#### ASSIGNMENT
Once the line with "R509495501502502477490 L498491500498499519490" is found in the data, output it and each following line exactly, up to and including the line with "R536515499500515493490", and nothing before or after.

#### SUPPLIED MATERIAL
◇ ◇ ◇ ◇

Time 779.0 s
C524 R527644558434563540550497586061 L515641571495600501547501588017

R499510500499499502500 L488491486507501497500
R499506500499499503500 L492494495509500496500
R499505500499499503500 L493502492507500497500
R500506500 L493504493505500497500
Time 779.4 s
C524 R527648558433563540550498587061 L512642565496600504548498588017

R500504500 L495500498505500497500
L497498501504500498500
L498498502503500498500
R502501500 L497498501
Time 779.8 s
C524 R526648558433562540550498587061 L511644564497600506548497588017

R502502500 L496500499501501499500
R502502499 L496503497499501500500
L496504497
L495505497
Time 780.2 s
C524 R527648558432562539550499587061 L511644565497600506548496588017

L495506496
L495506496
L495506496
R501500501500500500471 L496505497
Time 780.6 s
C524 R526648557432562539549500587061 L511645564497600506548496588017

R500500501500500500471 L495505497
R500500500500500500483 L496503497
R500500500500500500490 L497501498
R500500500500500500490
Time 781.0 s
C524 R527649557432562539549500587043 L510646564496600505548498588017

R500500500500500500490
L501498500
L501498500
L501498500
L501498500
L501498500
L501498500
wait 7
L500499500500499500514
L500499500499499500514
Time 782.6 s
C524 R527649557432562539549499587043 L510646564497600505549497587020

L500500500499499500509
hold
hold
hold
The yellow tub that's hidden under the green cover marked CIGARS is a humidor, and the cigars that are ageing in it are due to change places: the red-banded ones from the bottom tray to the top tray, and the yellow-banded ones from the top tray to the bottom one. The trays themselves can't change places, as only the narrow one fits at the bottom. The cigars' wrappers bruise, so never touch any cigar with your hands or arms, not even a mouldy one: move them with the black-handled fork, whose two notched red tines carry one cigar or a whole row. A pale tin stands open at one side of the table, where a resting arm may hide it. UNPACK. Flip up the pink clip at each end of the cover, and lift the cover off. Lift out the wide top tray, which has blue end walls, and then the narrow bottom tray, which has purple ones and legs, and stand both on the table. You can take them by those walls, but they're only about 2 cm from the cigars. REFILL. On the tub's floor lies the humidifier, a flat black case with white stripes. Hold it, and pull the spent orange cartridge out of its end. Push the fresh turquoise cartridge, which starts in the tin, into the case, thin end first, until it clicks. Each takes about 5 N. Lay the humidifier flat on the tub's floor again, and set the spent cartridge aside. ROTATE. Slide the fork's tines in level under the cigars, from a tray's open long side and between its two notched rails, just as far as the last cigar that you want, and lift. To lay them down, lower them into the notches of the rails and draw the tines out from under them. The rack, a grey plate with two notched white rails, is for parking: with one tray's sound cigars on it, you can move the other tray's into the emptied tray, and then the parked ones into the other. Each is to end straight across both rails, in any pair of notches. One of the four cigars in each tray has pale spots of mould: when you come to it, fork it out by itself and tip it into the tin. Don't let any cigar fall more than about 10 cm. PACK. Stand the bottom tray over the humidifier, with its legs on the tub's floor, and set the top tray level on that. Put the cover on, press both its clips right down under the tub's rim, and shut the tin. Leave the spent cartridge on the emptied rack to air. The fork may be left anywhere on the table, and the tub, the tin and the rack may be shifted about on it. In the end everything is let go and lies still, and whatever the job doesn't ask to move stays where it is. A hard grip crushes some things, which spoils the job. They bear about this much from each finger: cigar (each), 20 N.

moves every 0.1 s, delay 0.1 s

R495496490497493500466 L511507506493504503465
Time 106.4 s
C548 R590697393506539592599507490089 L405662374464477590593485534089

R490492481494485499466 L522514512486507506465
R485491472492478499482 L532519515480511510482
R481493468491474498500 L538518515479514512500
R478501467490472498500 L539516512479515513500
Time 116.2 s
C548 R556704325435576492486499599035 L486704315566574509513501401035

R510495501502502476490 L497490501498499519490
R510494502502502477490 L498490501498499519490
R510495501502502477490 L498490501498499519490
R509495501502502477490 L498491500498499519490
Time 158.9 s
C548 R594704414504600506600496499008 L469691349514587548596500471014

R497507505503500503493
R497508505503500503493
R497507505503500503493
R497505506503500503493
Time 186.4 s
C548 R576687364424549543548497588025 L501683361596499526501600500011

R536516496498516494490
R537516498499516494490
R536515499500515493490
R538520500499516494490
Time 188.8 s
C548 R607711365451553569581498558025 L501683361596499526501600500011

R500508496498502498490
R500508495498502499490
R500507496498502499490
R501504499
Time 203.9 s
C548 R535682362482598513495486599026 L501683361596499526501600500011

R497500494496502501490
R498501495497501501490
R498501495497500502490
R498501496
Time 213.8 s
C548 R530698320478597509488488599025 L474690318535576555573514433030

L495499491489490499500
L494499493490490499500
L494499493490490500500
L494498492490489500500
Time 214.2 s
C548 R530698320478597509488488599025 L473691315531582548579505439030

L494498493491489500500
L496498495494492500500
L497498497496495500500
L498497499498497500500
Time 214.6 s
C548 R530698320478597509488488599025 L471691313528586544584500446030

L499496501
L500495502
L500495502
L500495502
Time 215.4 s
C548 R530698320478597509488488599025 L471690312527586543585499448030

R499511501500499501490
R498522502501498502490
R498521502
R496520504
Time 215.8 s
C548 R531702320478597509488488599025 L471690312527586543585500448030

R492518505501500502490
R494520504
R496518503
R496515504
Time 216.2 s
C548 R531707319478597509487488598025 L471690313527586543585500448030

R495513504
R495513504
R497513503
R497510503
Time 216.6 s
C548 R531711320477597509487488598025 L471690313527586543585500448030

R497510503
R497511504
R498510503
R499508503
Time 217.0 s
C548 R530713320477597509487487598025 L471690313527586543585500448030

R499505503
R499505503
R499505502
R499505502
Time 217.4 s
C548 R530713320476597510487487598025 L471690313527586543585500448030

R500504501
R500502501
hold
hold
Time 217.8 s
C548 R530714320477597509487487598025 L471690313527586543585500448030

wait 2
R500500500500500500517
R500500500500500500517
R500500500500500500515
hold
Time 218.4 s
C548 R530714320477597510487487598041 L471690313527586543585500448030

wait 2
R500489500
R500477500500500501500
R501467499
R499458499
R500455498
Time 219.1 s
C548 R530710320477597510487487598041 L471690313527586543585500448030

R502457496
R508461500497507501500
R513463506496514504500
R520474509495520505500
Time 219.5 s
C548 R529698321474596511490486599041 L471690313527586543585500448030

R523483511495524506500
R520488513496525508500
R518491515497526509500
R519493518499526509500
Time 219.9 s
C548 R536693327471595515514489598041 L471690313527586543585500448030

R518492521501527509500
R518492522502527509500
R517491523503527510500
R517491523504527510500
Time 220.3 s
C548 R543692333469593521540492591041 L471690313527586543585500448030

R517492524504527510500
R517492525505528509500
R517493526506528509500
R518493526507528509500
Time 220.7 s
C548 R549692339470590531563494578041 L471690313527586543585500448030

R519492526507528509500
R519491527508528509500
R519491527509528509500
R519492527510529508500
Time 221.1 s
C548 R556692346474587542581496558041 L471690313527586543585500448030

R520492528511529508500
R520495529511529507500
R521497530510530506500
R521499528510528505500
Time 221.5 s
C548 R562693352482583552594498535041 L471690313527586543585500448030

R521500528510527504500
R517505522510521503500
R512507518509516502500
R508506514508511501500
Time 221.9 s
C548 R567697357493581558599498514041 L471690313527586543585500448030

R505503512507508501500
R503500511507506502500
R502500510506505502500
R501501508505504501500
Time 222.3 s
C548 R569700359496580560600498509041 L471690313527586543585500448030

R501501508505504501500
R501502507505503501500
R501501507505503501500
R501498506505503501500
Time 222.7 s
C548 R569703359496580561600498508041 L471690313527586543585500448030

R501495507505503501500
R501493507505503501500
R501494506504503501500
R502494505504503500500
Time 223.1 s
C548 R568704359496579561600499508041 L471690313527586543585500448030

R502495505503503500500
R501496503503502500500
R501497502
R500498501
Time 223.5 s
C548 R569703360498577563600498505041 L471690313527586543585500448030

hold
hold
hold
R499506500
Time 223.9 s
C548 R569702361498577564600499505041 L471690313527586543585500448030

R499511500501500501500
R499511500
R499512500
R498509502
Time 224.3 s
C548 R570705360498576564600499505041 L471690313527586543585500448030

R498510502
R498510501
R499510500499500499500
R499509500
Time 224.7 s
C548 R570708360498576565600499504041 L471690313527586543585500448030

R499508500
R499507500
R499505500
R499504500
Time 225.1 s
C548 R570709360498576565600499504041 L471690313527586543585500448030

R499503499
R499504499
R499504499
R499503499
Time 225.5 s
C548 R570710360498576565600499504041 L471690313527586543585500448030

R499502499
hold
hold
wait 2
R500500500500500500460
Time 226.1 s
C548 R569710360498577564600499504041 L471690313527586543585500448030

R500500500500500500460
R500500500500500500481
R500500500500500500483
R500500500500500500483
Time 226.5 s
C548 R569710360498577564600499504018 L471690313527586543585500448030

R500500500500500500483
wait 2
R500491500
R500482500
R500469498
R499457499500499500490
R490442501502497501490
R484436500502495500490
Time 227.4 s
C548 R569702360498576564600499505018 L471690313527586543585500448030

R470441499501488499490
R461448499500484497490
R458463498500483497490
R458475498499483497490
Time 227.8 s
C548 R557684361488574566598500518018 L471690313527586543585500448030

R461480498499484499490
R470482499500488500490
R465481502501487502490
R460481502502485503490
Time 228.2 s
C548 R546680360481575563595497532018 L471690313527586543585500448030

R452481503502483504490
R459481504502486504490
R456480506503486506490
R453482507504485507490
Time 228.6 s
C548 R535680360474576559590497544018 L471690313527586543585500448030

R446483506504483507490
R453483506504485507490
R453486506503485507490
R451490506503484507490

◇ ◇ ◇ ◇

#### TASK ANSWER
R509495501502502477490 L498491500498499519490
Time 158.9 s
C548 R594704414504600506600496499008 L469691349514587548596500471014

R497507505503500503493
R497508505503500503493
R497507505503500503493
R497505506503500503493
Time 186.4 s
C548 R576687364424549543548497588025 L501683361596499526501600500011

R536516496498516494490
R537516498499516494490
R536515499500515493490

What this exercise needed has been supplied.